Durham University
Programme and Module Handbook

Undergraduate Programme and Module Handbook 2017-2018 (archived)

Module FOUN0257: Further Maths for Finance

Department: Foundation Year

FOUN0257: Further Maths for Finance

Type Open Level 0 Credits 10 Availability Not available in 2017/18 Module Cap Location Queen's Campus Stockton

Prerequisites

  • None.

Corequisites

  • None.

Excluded Combination of Modules

  • Further Maths for Marketing & Management (FOUN0267)

Aims

  • To improve confidence in algebraic manipulation through the study of mathematical techniques and development of investigative skills.
  • to introduce and develop understanding of a range of standard techniques for integration to include trigometric and logarithmic functions.
  • to provide the opportunity for students to engage in logical reasoning, algorithmic thinking and applications.
  • to introduce and develop a knowledge of matrices and their applications.
  • to introduce and develop knowledge of complex numbers.
  • to introduce and develop the concept of linear programming

Content

  • complex numbers: +, -, x, /, complex conjugate, Argand diagrams.
  • Matrices 2x2 and nxm, addition, subtraction and multiplication, determinant, transpose and inverse.

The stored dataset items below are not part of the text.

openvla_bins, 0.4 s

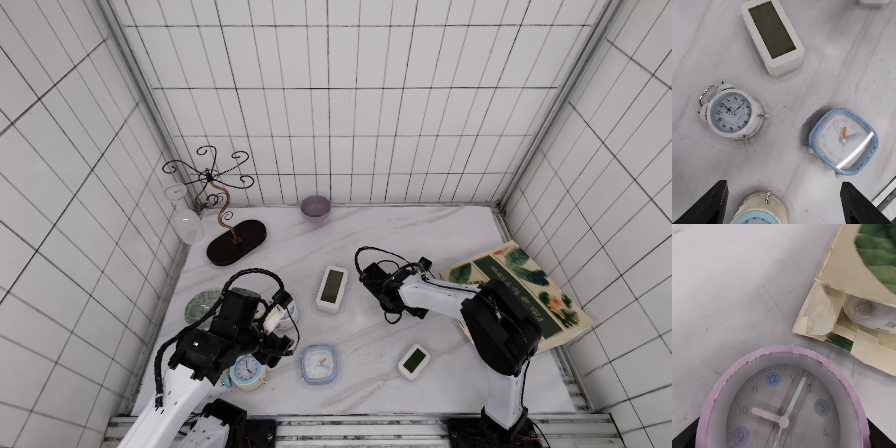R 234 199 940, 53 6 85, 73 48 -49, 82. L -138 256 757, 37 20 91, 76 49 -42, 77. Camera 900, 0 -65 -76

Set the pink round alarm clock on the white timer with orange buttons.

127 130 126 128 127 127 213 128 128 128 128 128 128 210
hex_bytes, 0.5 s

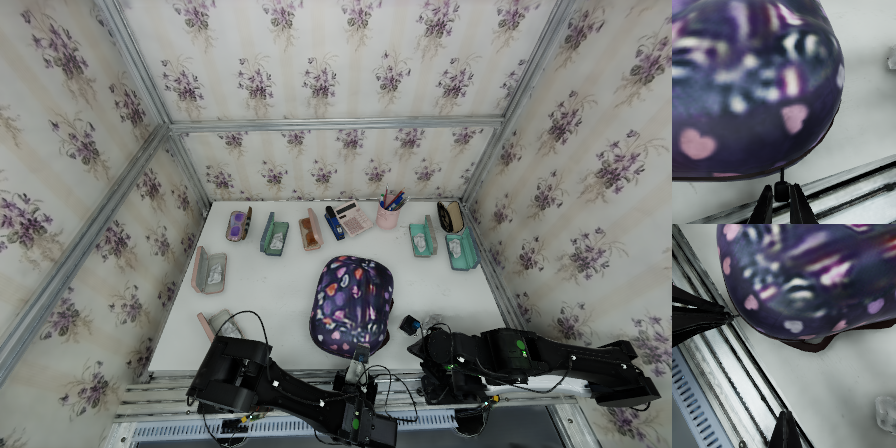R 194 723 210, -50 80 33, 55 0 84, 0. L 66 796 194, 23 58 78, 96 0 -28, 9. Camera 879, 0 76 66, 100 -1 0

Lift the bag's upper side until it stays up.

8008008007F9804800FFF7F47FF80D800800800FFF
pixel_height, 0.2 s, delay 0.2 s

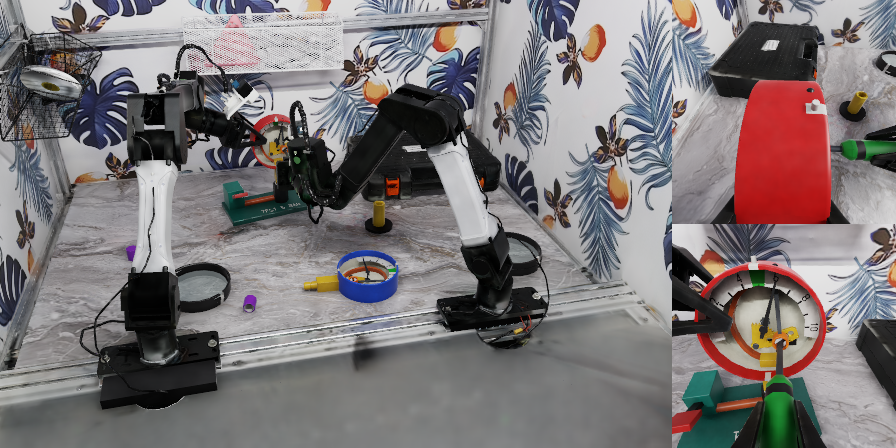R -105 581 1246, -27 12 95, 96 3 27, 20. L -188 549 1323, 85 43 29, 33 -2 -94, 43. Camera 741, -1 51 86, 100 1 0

Applications to simultaneous equations.
  • Linear Programming
  • Sequences and series, arithmetic, geometric, use of sigma notation.
  • Evaluation of integrals by using standard forms, substitution or partial fractions.
  • Spanning trees (Prim's and Kruska's algorithm and travelling salesperson problem).

Learning Outcomes

Subject-specific Knowledge:
  • Differentiate and integrate a number of different types of functions (SK1)
  • State the rules for addition, subtraction and multiplication of matrices and for finding inverses. (SK2)
  • Solve a range of predictable problems in discrete mathematics (SK3).
Subject-specific Skills:
  • By the end of the module the student will have acquired the skills to be able to:
  • recall, select and use knowledge of appropriate integration and differentiation techniques as needed in a variety of contexts (SS1)
  • confidently manipulate a range of algebraic expressions and use a range of techniques in a variety of contexts and as required in problems appropriate to the syllabus (SS2)
  • understand and use complex numbers in a range of situations as appropriate to the syllabus. (SS3)
  • use matrices in a number of mathematical situations. (SS4)
  • reduce problems to a series of equations and inequalities and solve using linear programming techniques. (SS5)
  • apply mathematics to a variety of problems (SS6).
Key Skills:
  • By the end of the module the student will:
  • be able to apply number in the tackling of numerical problems (KS1)
  • be able to demonstrate problem solving skills (KS2)
  • In-class Test covers some of SK1-SK2, SS1-SS6, KS1-KS2
  • Examination covers SK1-SK3, SS1-SS6, KS1-KS2
  • Portfolio covers some of SK1-SK3, SS1-SS6, KS1-KS2,

Modes of Teaching, Learning and Assessment and how these contribute to the learning outcomes of the module

  • Theory, initial concepts and techniques will be introduced during lectures.
  • Much of the learning, understanding and consolidation will take place through the use of structured worksheets during tutorials and students' own time.
  • Small coursework tasks testing, developing or consolidating the previous weeks work will be set usually on a weekly basis. These tutor marked tasks allow rapid feedback and build confidence. Whilst the marks accumulate towards the overall portfolio mark, the tasks also perform a formative role enabling students to reflect on their own performance, identify areas of weakness, and practice some of the skills and techniques which will be required in the longer in-class tests and exam. Additionally, they ensure that students master specific skills to an appropriate level prior to their requirement in more complex tasks. As an example, an early task on differentiation might require students to differentiate 4 functions. Tutor feedback from this tasks ensures that students are ready to build on these skills when moving on to integration.
  • Ability to recall, select and use knowledge will be tested by a short class test and invigilated end of module exam in addition to the portfolio of tasks. The class test which will be given in 4 separate 15-minute sub-tests, will focus on selected subsets of content. In addition to their summative role, these tests also serve a formative function helping to prepare students for their end of module exam which will test a wider area of content.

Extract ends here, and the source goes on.